CODEX Ignore Folders

  • DeepSensor
  • microchip_SW
  • notebooks
  • _*

CODEX Readonly Folders

  • dev
  • hlavo/deep_model/GIS

hlavo/ Project Source Structure

  • composed/ - communication of deep_model and kalman (surface model) in a parallel run
  • deep_model/ - model of the deep vadoze zone
  • ingress/ - data ingress tools and services
  • kalman/ - surface model assimilation (using profile measurements)
  • soil_parflow/ - ParFlow based surface model (Richards)
  • soil_py/ - Pure Python minimalistic Richards' solver.

HLAVO Project Guidelines

This is subproject of HLAVO repository living in deep_model/gpt_zone.
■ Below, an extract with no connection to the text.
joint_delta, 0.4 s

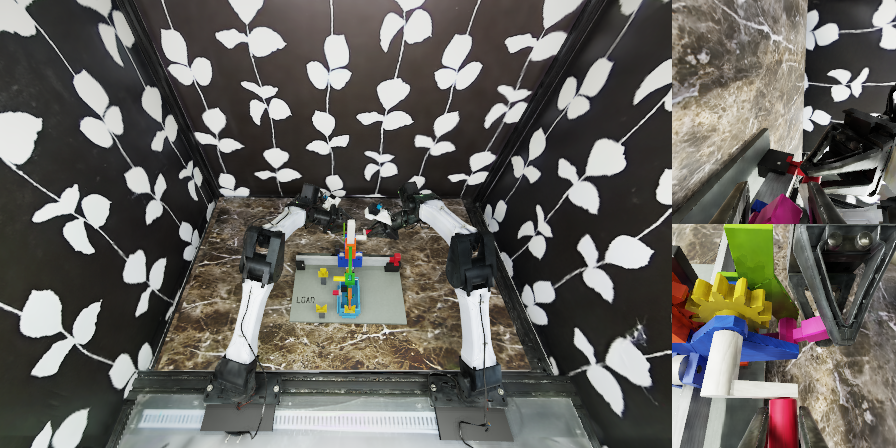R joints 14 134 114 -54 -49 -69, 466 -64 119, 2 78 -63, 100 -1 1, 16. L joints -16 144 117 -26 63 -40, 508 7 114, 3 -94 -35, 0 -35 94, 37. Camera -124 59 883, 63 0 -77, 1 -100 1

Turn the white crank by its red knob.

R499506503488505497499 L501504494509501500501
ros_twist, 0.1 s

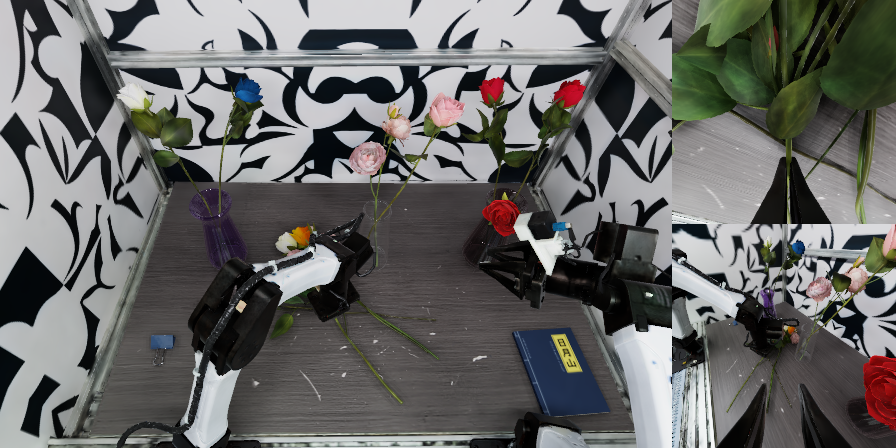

Codex run within docker container

Coding rules

  • Best code, is no code!
  • prefere functional style with poor functions; idealy do not change objects after construction, all methods do calculations only reading the data in the class
  • prefere high level code: numpy, pandas, xarray instead loops and native python sturctures (lists, dicts)
  • use logging
  • Use logging for debug outputs.
  • use pathlib
  • use attrs for dataclasses
  • use attrs staticmethod/classmethod technique to construct from other data then is stored in the dataclass
  • Be defensive, with strong checks, but only for the user input data.
  • Do just basic asserts for consistency for function inputs.
  • Can add more asserts if needed during debugging.
  • NEVER resolve test errors by try blocks

How to verify your changes

  • Use tests/run script to run pytest as it redirects merged stdin + stderr into pytest.log otherwise you may mis the actual output, which breaks your feedback loop.